Tuesday, 15 December 2015

Text-to-Speech for low resource languages (episode 2): Building a parametric voice

Posted by Alexander Gutkin, Google Speech Team

This is the second episode in the series of posts reporting on the work we are doing to build text-to-speech (TTS) systems for low resource languages. In the previous episode, we described the crowdsourced data collection effort for Project Unison. In this episode, we describe our work to construct a parametric voice based on that data.

In our previous episode, we described building TTS systems for low resource languages, and how one of the objectives of data collection for such systems was to quickly build a database representing multiple speakers. There are two main justifications for this approach. First, professional voice talents are often not available for under-resourced languages, so we need to record ordinary people who get tired reading tedious text rather quickly. Hence, the amount of text a person can record is rather limited and we need multiple speakers for a reasonably sized database that can be used by others as well. Second, we wanted to be able to create a voice that sounds human but is not identifiable as a real person. Various concatenative approaches to speech synthesis, such as unit selection, are not very suitable for this problem. This is because the selection algorithm may join acoustic units from different speakers generating a very unnatural sounding result.

Adopting parametric speech synthesis techniques is an attractive approach to building multi-speaker corpora described above. This is because in parametric synthesis the training stage of the statistical component will take care of multiple-speakers by estimating an averaged out representation of various acoustic parameters representing each individual speaker. Depending on number of speakers in the corpus, their acoustic similarity and ratio of speaker genders, the resulting acoustic model can represent an average voice that is indistinguishable from human and yet cannot be traced back to any actual speakers recorded during the data collection.

We decided to use two different approaches to acoustic modeling in our experiments. The first approach uses Hidden Markov Models (HMMs). This well-established technique was pioneered by Prof. Keiichi Tokuda at Nagoya Institute of Technology, Japan and has been widely adopted in academia and industry. It is also supported by a dedicated open-source HMM synthesis toolkit. The resulting models are small enough to fit on mobile devices.

The second approach relies on Recurrent Neural Networks (RNNs) and vocoders that jointly mimic the human speech production system. Vocoders mimic the vocal apparatus to provide a parametric representation of speech audio that is amenable to statistical mapping. RNNs provide a statistical mapping from the text to the audio and have feedback loops in their topology, allowing them to model temporal dependencies between various phonemes in human speech. In 2015, Yannis Agiomyrgiannakis proposed Vocaine, a vocoder that outperforms the state-of-the-art technology in speed as well as quality.

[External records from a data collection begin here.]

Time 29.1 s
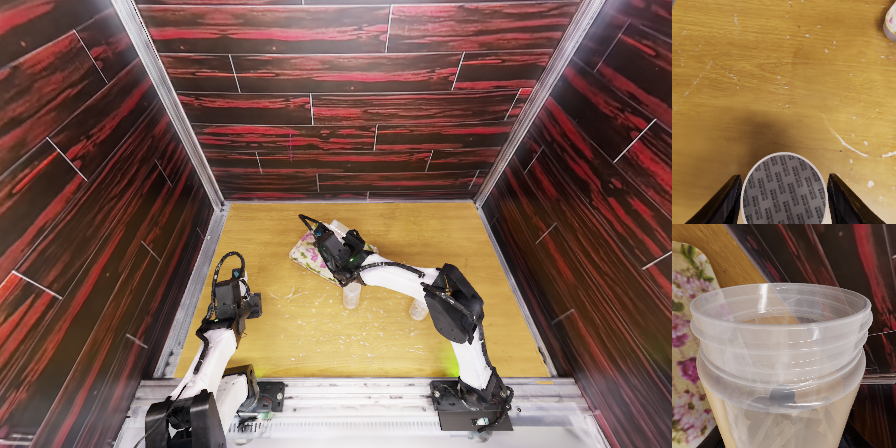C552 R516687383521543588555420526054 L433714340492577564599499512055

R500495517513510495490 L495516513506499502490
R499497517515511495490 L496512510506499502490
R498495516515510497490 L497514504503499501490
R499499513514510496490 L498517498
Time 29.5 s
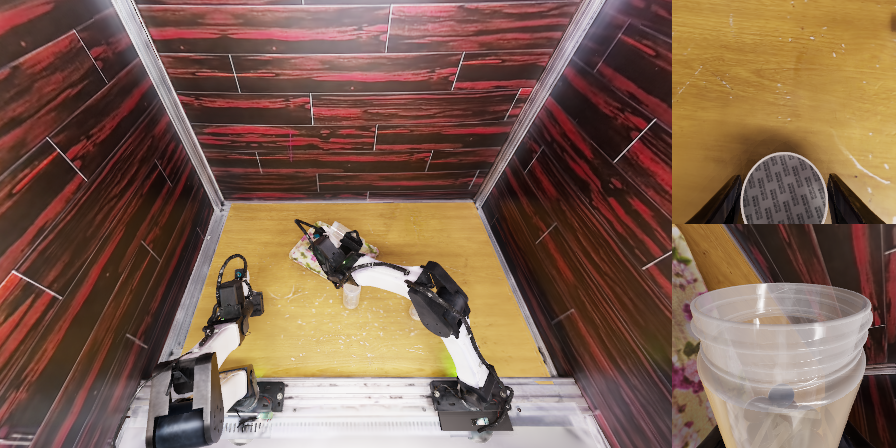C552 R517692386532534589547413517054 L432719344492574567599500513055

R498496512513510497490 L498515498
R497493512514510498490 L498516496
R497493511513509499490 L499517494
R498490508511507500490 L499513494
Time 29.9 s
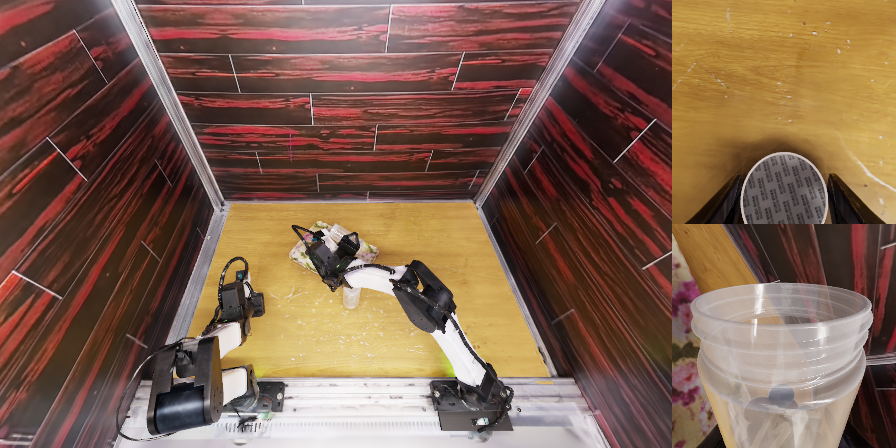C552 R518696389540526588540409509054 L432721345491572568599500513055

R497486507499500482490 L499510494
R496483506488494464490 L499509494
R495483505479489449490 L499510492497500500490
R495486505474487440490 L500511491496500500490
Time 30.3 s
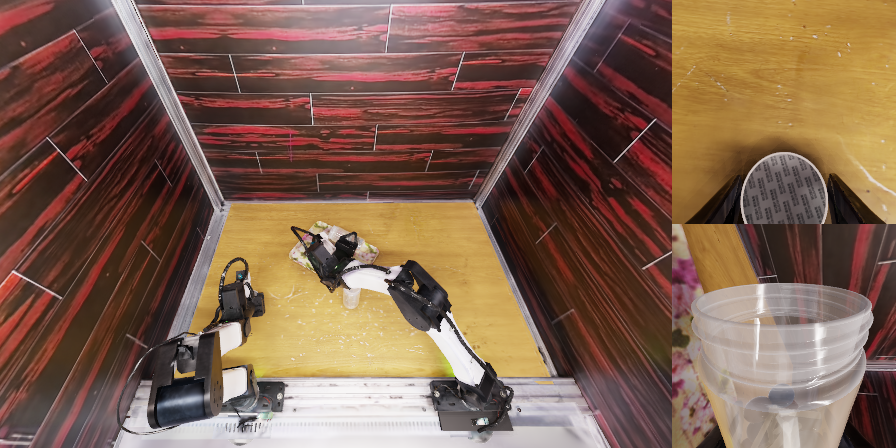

In 2013, Heiga Zen, Andrew Senior and Mike Schuster proposed a neural network-based model that mimics deep structure of human speech production for speech synthesis. The model has further been extended into a Long Short-Term Memory (LSTM) RNN. This allows long term memorization, which is good for speech applications. Earlier this year, Heiga Zen and Hasim Sak described the LSTM RNN architecture that has been specifically designed for fast speech synthesis. The LSTM RNNs are also used in our Automatic Speech Recognition (ASR) systems recently mentioned in our blog.

Using the Hidden Markov Model (HMM) and LSTM RNN synthesizers described above, we experimented with a multi-speaker Bangla corpus totaling 1526 utterances (waveforms and corresponding transcriptions) from five different speakers. We also built a third system that utilizes LSTM RNN acoustic model, but this time we made it small and fast enough to run on a mobile phone.

We synthesized the following Bangla sentence "এটি একটি বাংলা বাক্যের উদাহরণ" translated from “This is an example sentence in Bangla”. Though HMM synthesizer output can sound intelligible, it does exhibit some classic downsides with a voice that sounds buzzy and muffled. With the LSTM RNN configuration for mobile devices, the resulting audio sounds clearer and has improved intonation over the HMM version. We also tried a LSTM RNN configuration with more network nodes (and thus not suitable for low-end mobile devices) to generate this waveform - the quality is slightly better but is not a huge improvement over the more lightweight LSTM RNN version. We hypothesize that this is due to the fact that a neural network with many nodes has more parameters and thus requires more data to train.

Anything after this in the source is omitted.